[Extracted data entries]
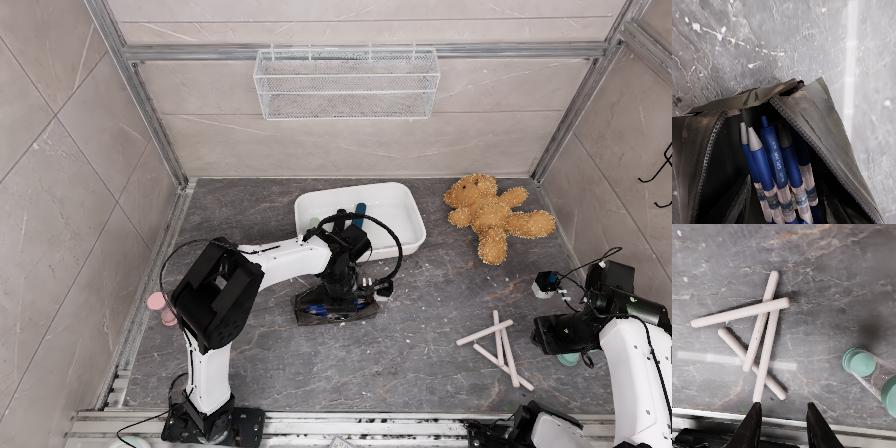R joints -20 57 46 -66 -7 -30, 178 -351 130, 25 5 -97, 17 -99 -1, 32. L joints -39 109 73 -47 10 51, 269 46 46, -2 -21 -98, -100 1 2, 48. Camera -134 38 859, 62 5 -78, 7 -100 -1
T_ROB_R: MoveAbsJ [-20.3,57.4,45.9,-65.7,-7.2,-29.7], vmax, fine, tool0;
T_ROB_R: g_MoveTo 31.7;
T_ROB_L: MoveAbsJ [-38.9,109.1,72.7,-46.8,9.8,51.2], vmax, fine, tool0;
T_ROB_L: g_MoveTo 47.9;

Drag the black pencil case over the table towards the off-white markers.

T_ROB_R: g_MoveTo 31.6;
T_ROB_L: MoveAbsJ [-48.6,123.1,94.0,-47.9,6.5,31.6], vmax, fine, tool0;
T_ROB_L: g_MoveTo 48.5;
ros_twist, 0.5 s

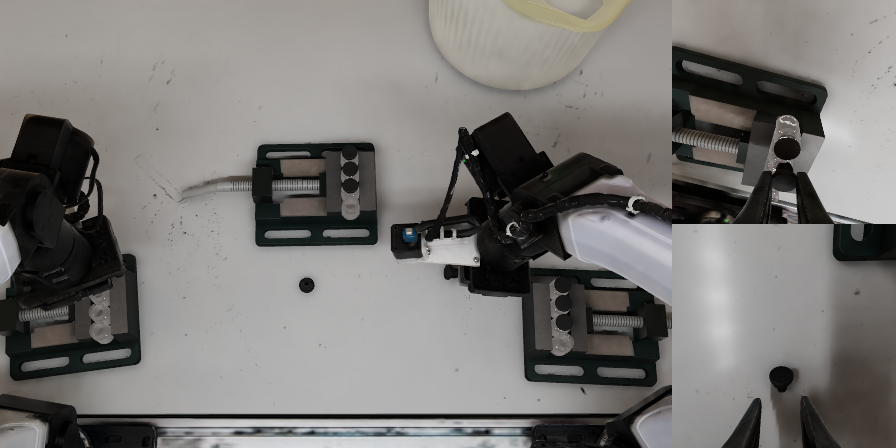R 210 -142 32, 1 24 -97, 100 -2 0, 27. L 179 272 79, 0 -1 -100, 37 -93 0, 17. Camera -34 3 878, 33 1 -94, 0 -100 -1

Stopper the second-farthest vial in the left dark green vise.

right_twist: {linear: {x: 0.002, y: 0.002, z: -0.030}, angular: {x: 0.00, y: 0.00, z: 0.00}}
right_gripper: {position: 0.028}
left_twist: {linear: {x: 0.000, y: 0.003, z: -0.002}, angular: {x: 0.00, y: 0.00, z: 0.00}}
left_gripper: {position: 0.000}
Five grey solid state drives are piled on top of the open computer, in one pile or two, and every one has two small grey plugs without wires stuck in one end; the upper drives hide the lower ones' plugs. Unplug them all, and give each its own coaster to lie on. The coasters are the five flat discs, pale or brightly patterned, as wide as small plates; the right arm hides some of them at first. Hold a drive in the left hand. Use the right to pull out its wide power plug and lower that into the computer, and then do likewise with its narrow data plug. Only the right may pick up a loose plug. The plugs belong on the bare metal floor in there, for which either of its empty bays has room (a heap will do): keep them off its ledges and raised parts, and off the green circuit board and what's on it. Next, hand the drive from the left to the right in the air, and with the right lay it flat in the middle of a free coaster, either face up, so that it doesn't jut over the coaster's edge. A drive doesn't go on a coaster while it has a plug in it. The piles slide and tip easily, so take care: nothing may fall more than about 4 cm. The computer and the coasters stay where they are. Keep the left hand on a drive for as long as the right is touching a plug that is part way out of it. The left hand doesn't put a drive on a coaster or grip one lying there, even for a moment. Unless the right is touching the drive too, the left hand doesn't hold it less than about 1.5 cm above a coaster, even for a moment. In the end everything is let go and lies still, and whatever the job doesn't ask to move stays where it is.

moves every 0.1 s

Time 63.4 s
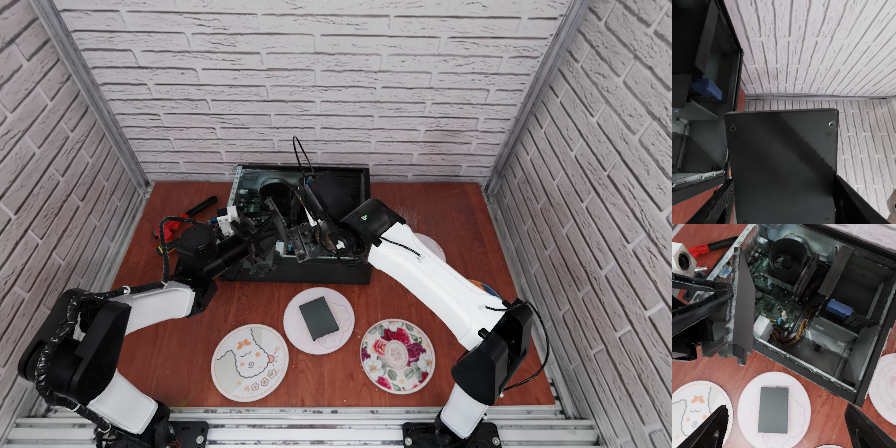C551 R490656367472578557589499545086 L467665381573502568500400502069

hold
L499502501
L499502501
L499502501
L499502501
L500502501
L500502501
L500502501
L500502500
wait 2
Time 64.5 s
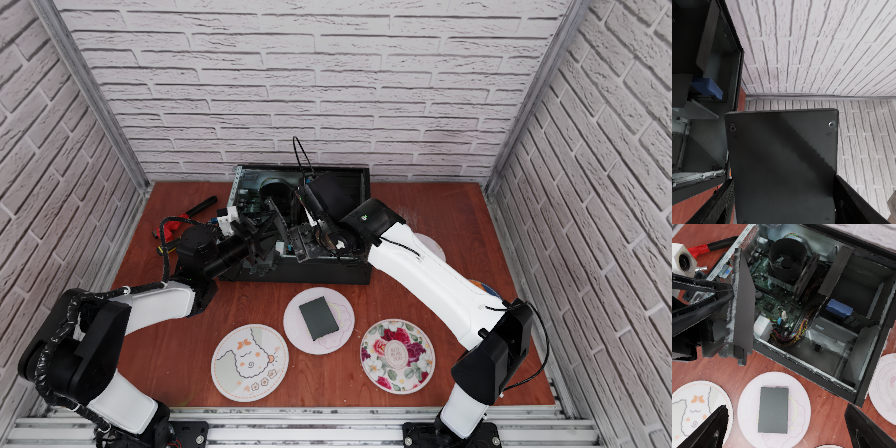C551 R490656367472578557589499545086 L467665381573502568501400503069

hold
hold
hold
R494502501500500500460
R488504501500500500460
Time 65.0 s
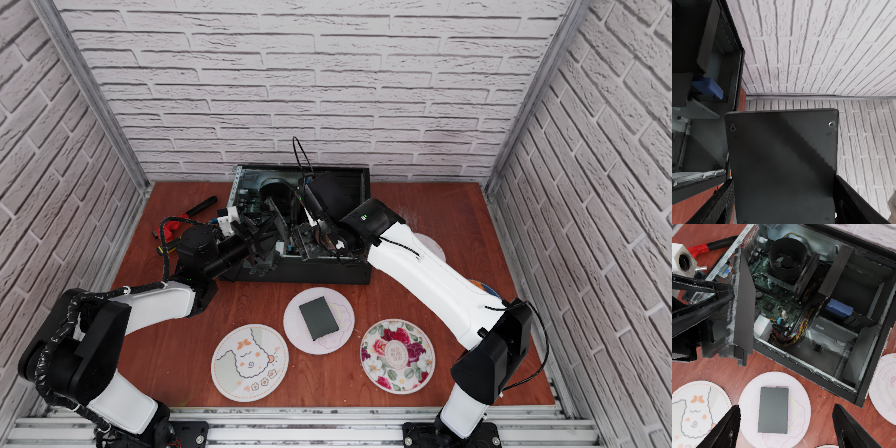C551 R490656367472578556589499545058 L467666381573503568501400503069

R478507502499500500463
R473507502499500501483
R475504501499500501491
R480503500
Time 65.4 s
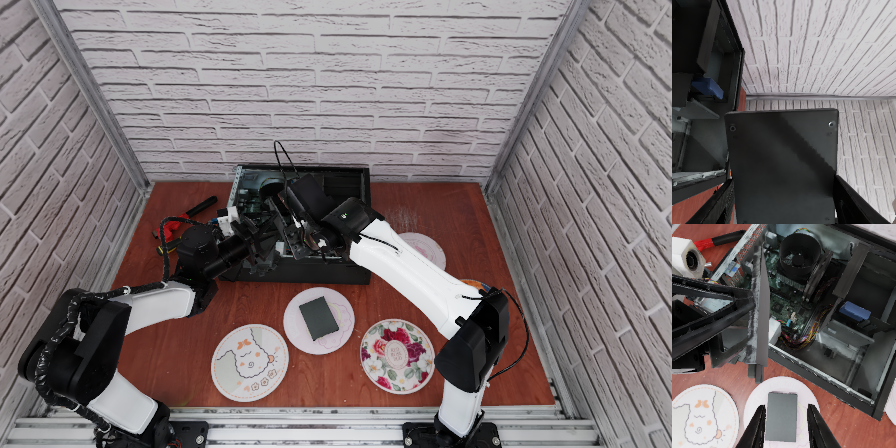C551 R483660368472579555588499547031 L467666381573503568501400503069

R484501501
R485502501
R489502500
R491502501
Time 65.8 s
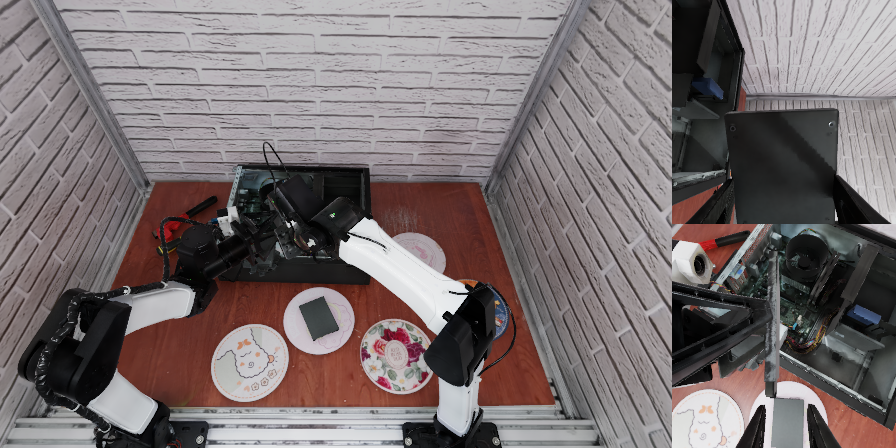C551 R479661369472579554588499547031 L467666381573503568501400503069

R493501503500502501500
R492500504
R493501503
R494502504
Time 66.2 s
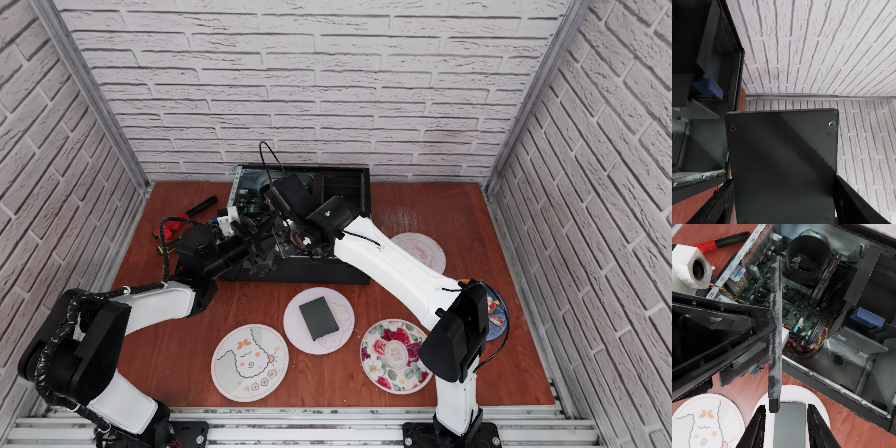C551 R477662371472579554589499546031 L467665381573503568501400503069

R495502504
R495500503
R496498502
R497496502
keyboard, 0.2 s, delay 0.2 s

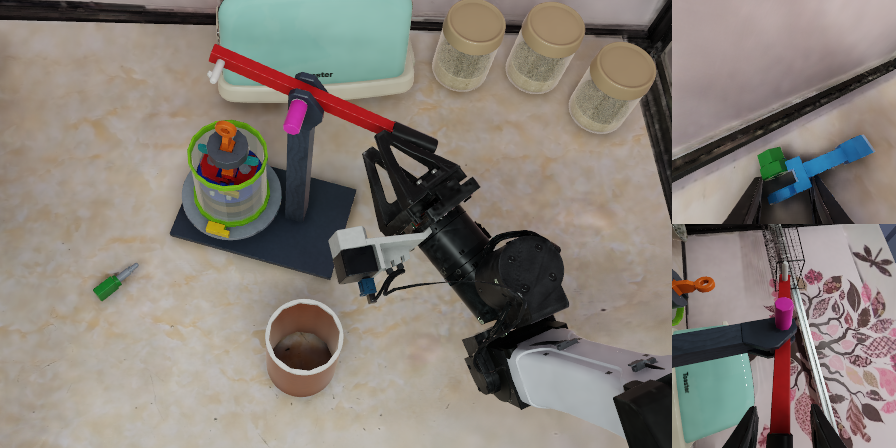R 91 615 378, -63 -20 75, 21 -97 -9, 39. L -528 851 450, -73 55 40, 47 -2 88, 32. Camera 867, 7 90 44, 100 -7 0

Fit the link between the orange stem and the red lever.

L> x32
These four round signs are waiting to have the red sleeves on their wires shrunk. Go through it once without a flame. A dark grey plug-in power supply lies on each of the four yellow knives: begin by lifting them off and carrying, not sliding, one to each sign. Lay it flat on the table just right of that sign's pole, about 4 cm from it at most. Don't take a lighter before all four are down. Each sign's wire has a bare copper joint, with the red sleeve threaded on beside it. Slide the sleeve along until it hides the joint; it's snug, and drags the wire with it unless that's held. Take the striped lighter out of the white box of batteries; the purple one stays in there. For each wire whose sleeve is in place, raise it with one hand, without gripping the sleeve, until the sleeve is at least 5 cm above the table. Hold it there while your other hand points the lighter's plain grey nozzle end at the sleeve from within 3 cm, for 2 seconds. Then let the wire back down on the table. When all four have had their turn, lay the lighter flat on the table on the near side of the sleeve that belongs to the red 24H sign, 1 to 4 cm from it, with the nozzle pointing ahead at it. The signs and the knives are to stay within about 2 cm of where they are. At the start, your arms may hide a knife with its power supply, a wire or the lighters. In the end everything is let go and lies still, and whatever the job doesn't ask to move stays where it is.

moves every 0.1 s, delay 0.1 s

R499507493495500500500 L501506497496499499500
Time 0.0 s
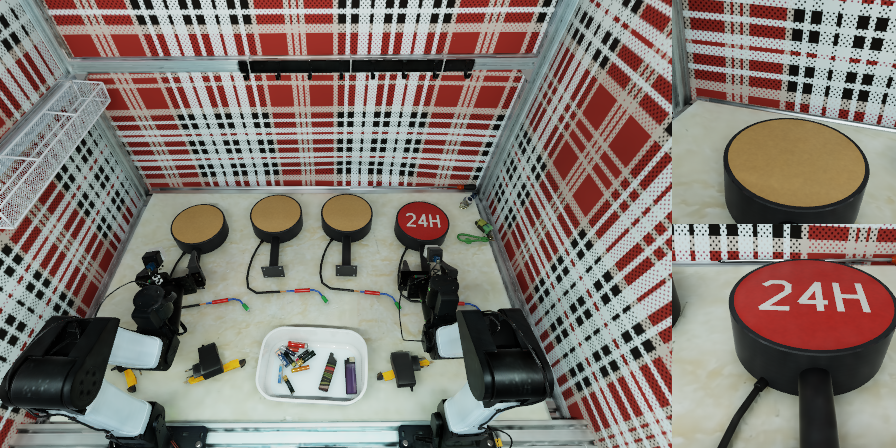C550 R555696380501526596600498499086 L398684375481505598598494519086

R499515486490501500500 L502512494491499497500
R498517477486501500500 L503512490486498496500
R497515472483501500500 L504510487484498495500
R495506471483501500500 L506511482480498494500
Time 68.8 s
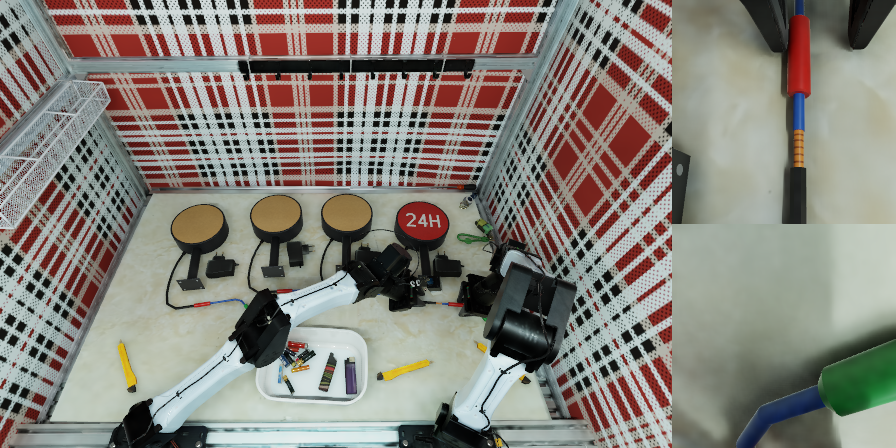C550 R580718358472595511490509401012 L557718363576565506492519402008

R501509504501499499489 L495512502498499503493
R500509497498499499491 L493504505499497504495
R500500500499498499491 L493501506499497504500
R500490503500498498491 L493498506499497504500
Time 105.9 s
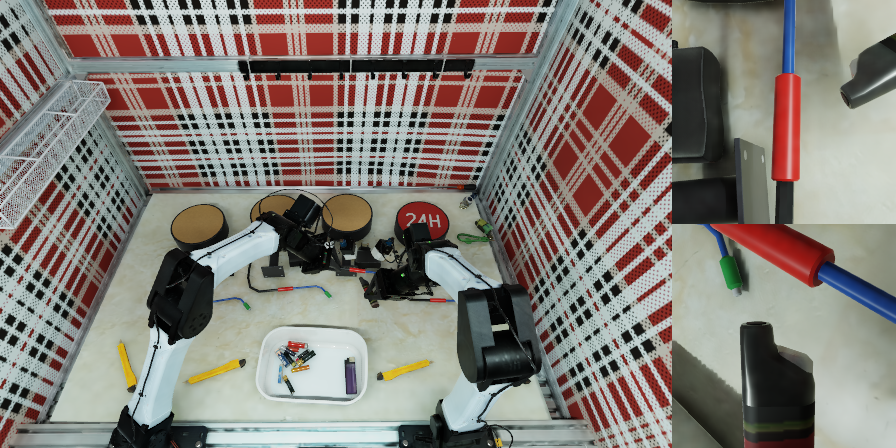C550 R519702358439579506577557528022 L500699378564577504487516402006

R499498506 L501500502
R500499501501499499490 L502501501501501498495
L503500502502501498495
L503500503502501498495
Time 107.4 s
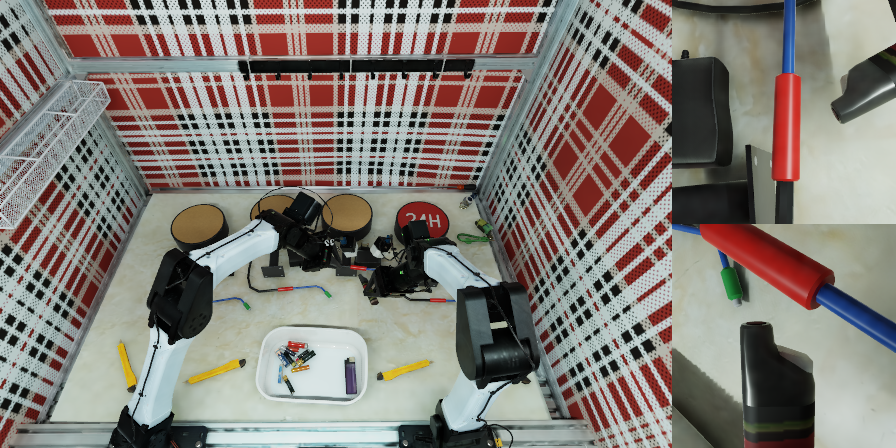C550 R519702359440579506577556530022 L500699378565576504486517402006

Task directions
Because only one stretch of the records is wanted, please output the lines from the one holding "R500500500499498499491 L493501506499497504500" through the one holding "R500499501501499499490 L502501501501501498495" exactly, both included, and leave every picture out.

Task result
R500500500499498499491 L493501506499497504500
R500490503500498498491 L493498506499497504500
Time 105.9 s
C550 R519702358439579506577557528022 L500699378564577504487516402006

R499498506 L501500502
R500499501501499499490 L502501501501501498495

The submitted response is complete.